In the years since, the Nobel peace prize has waxed and waned in relevance. The prizes themselves, including the peace prize, are very much an Atlantic love-affair. The overwhelming majority of prizes have gone to just five countries: the US, UK, France, Germany and Sweden.

In the modern era, the peace prize has sometimes seemed to have been awarded for potential rather than achievement. Barack Obama’s prize in 2009, a few months after becoming president, is still widely mocked. After his failures in Syria, it seems bizarre. The following year, when the prize was awarded to Liu Xiaobo, a worthy Chinese dissident, it seemed designed more to needle China than anything else. And giving the 2013 award to the Organisation for the Prohibition of Chemical Weapons, after a chemical weapons attack in Syria, proves how narrow the prize’s perspective can be: there have been chlorine attacks on civilians in the years since, and the war has continued to kill tens of thousands through conventional means.

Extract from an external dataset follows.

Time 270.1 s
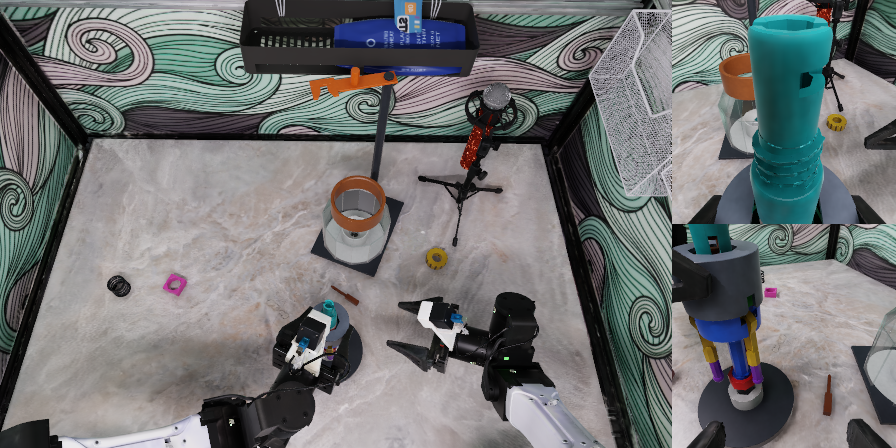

It remains to be seen what effect, if any, the prize will have in Colombia. It seems more a moral fillip than anything else, a recognition by the outside, mainly western, world that the movement towards peace is welcome. Had the White Helmets in Syria, another group that was trailed as a possible winner, actually won, it would perhaps have only added to the pressure on those who still support the Assad regime. It is unlikely to have helped the citizens of Aleppo in the short term.

The work of peace is long, hard and thankless. It takes place in small rooms, far from cameras and stages. While the prize is welcome publicity, it cannot take the place of real political pressure.